Under New York law, an animal owner is not liable beyond medical costs for injuries caused by the animal to a third party, unless the owner knew or had reason to know of the animal’s vicious propensity, e.g. to bite or attack. However, the two cases cited above really had nothing at all to do with an animal’s vicious propensity. Instead, the court held in Hastings that the owner had no knowledge of the cow’s propensity to wander into the road, and in Doerr the court ruled the owner did not have any prior knowledge of her dog’s “propensity to interfere with traffic.”
The court was clearly uncomfortable with these rulings, but felt compelled to follow the lead of other court decisions in recent dog bite cases, such as Collier v. Zambito and Bard v. Jahnke, which rejected any theory of negligence and focused solely on the “vicious propensity” rule.
Finally, this past May the court changed course by reversing the decision in Hastings v. Sauve, holding instead that a lawsuit involving injury when a farm animal was allowed to stray from the property onto the road may be based on negligence, and not every case involving injury by a domestic animal has to focus solely on the animal’s “vicious propensity.”
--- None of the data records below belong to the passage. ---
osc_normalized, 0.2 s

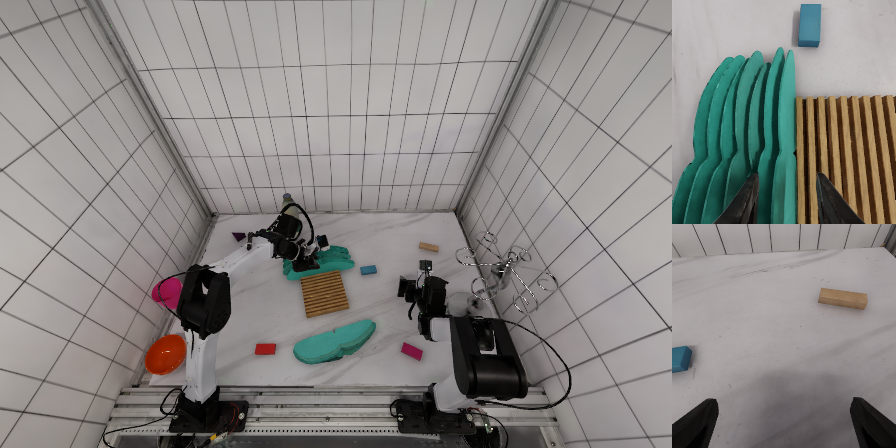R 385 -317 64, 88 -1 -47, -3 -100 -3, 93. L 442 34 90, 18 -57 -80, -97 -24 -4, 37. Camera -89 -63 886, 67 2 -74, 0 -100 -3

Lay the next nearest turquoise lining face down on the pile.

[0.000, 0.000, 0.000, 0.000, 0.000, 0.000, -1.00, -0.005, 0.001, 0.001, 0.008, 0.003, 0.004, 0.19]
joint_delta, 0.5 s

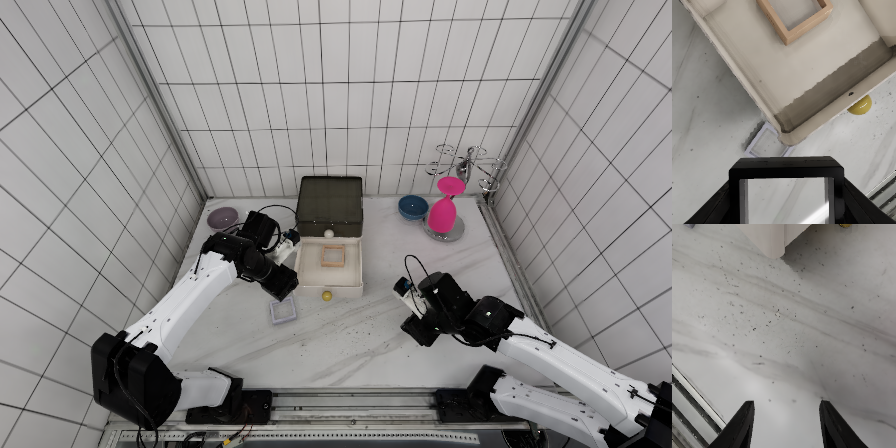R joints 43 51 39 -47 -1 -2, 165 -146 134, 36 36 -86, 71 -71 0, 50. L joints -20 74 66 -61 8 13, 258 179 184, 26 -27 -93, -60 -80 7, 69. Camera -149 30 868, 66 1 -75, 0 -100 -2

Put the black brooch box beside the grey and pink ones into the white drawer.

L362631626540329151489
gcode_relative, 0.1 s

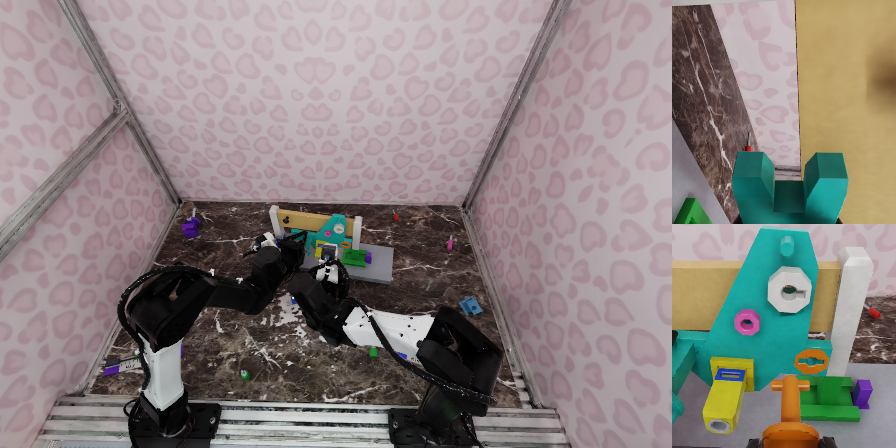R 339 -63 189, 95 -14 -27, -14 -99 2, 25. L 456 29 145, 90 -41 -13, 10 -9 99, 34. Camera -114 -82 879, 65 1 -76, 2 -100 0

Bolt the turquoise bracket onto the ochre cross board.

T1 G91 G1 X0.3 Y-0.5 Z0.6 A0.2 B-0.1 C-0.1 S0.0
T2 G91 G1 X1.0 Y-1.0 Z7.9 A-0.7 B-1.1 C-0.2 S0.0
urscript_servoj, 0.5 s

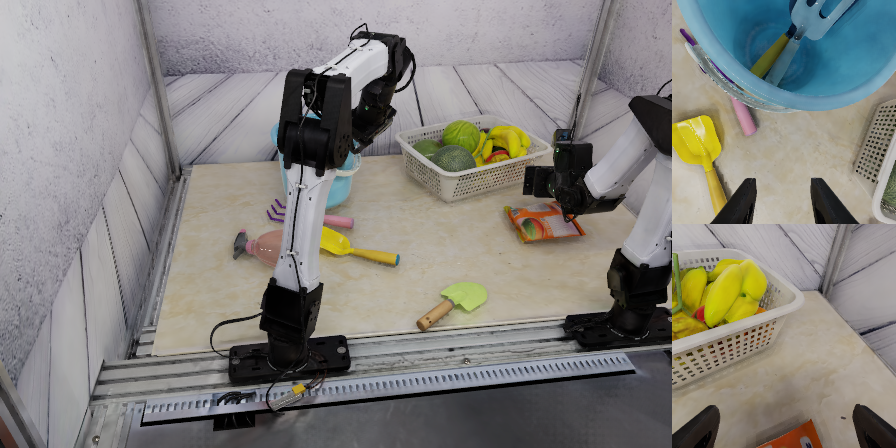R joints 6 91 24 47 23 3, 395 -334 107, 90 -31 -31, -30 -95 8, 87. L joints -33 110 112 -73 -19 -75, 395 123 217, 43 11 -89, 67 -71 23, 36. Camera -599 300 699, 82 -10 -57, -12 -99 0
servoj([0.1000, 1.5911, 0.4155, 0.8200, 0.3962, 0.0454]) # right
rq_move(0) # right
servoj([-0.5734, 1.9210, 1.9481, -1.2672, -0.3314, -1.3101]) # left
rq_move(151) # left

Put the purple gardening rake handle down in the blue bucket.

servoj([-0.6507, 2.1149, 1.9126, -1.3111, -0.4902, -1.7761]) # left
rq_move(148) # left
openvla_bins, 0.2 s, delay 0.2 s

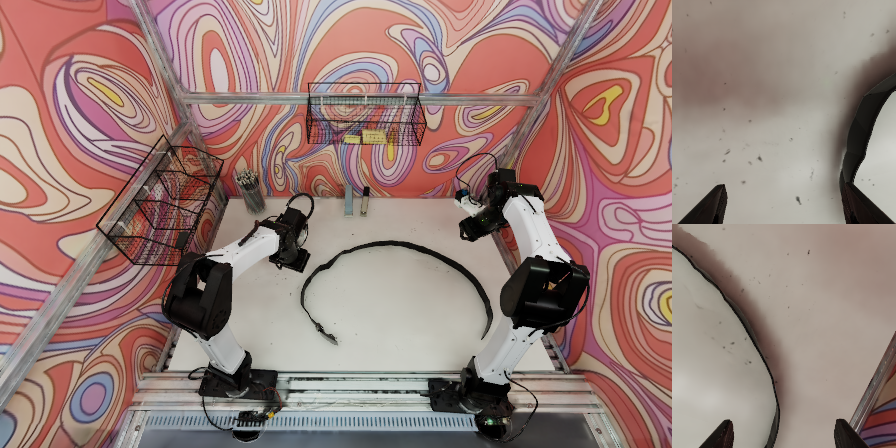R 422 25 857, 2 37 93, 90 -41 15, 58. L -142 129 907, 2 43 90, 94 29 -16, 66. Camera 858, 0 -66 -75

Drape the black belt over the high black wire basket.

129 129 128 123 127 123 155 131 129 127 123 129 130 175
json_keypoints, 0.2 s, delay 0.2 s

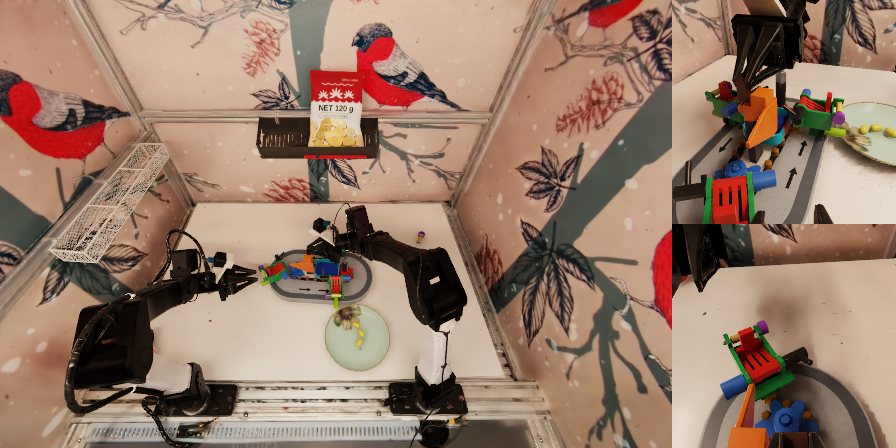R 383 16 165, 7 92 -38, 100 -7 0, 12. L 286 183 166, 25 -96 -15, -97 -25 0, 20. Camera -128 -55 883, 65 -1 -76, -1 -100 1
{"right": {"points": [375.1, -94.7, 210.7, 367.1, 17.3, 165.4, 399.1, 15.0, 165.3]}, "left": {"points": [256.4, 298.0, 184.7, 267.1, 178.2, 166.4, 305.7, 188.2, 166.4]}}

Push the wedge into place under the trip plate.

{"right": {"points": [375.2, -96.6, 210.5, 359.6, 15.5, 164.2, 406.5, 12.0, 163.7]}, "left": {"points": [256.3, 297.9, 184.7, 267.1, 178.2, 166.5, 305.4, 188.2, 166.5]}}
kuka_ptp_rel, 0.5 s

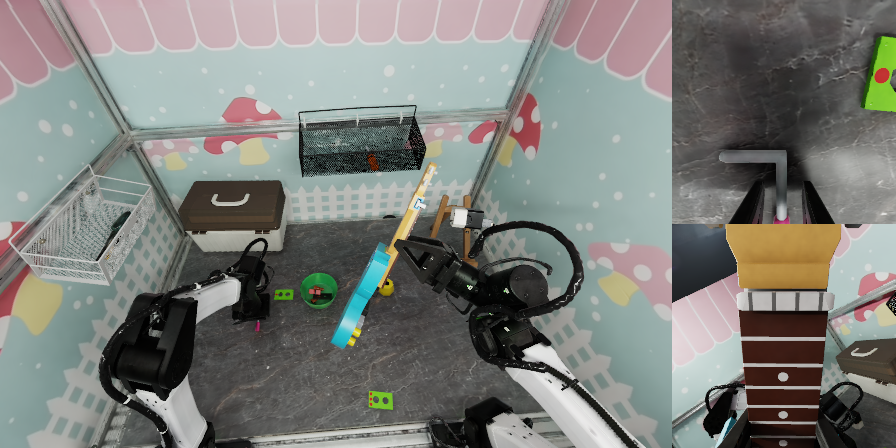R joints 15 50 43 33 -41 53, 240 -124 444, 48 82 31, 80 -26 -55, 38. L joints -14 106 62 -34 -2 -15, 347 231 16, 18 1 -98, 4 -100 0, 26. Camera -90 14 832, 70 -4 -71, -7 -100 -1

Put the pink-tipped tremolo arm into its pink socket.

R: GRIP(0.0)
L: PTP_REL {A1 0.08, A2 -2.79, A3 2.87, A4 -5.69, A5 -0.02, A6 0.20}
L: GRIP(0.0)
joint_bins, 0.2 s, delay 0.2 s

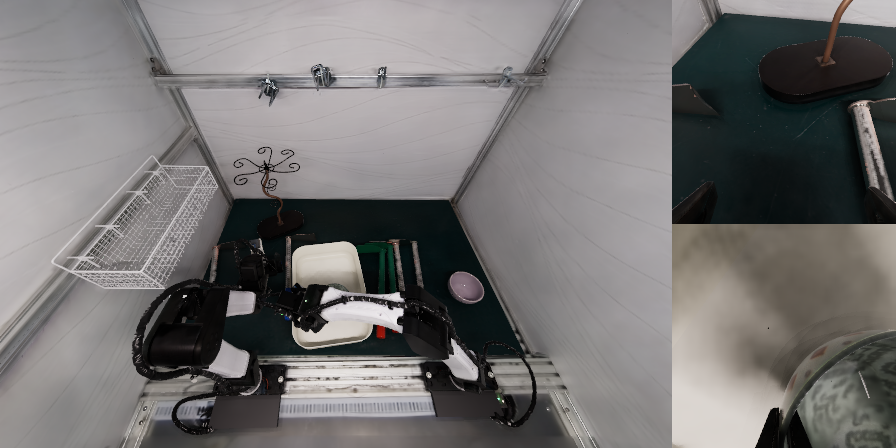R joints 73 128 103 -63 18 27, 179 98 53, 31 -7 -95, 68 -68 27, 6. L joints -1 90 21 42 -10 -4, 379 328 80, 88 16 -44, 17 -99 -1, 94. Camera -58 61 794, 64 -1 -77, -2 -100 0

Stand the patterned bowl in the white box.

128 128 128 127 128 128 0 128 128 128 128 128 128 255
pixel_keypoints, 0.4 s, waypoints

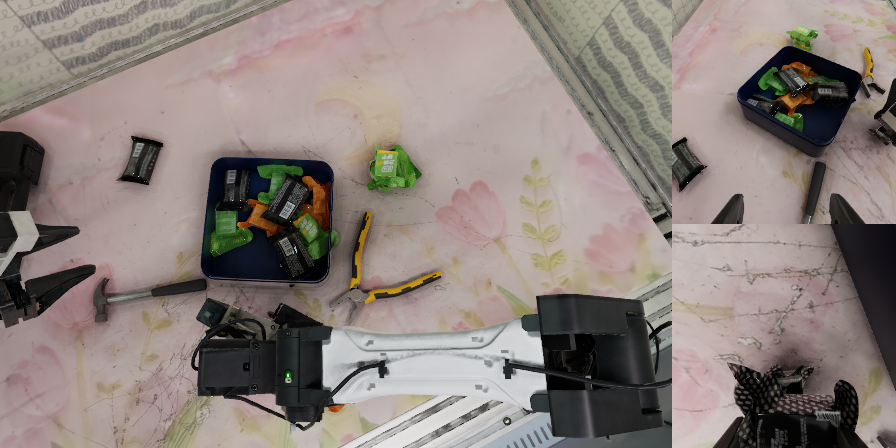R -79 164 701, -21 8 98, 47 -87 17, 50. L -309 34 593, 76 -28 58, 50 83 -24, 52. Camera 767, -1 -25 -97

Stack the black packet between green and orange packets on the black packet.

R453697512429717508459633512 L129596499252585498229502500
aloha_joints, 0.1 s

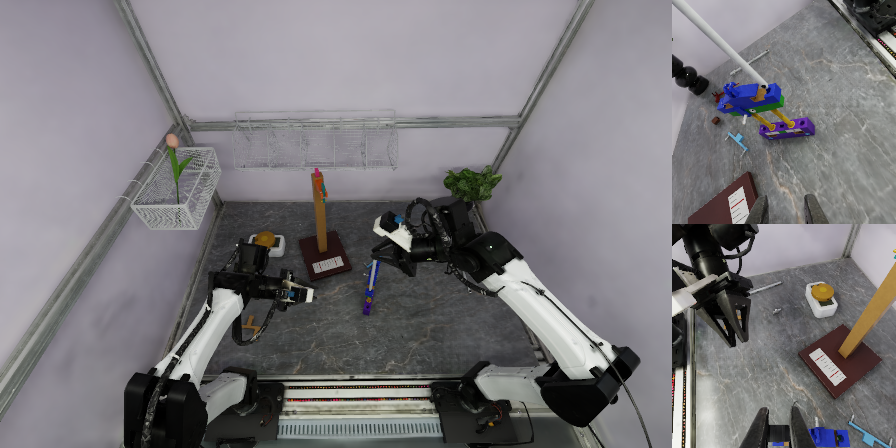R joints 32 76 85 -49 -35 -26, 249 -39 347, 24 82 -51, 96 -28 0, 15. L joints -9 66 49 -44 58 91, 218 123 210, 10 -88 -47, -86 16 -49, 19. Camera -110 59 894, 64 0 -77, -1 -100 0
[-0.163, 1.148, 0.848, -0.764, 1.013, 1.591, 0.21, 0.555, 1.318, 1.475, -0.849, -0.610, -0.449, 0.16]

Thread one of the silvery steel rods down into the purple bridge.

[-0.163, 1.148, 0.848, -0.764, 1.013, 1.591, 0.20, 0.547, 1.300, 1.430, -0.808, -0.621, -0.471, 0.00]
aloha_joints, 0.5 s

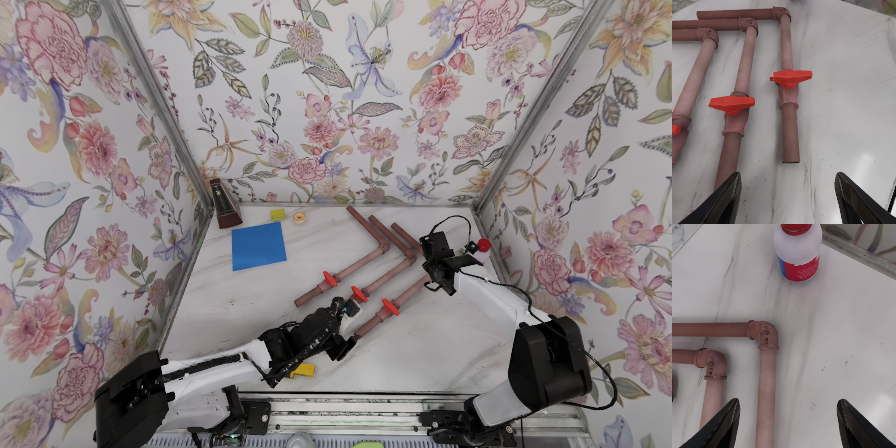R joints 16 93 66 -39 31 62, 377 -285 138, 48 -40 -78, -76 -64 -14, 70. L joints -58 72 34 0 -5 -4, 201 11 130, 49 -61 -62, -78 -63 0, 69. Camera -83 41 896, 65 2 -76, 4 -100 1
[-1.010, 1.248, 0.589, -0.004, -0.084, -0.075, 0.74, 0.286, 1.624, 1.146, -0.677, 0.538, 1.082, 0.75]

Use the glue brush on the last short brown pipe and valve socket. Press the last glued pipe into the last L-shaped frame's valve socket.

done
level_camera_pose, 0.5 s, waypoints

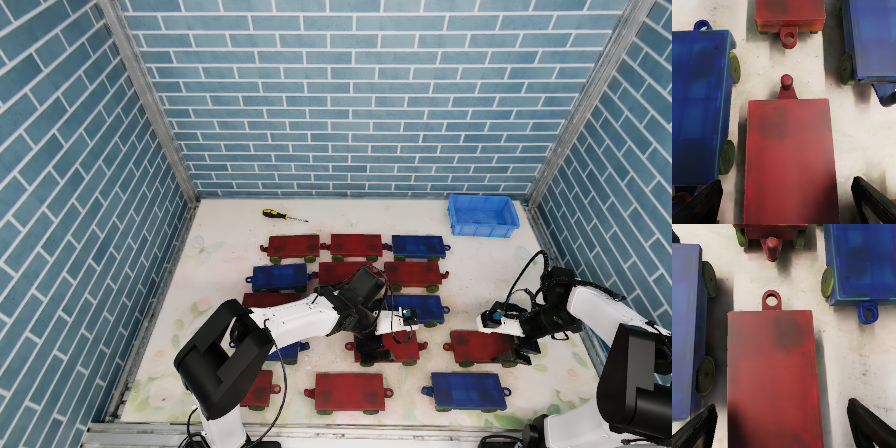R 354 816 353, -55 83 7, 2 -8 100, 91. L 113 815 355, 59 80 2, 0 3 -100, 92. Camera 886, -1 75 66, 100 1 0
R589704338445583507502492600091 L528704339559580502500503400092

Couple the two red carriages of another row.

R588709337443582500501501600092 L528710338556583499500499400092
The court was careful to limit its decision to large farm animals, leaving out any rule regarding dogs, cats or other household pets. It seems logical, though, that the court’s reasoning in the cow-in-road situation in Hastings would apply equally to the dog-in-road scenario present in Doerr. This ruling should allow for more people to recover compensation when injured because of an animal owner’s negligence, although when the injury involves an attack, for now at least the “vicious propensity” doctrine of New York’s “one free bite” rule still prevails.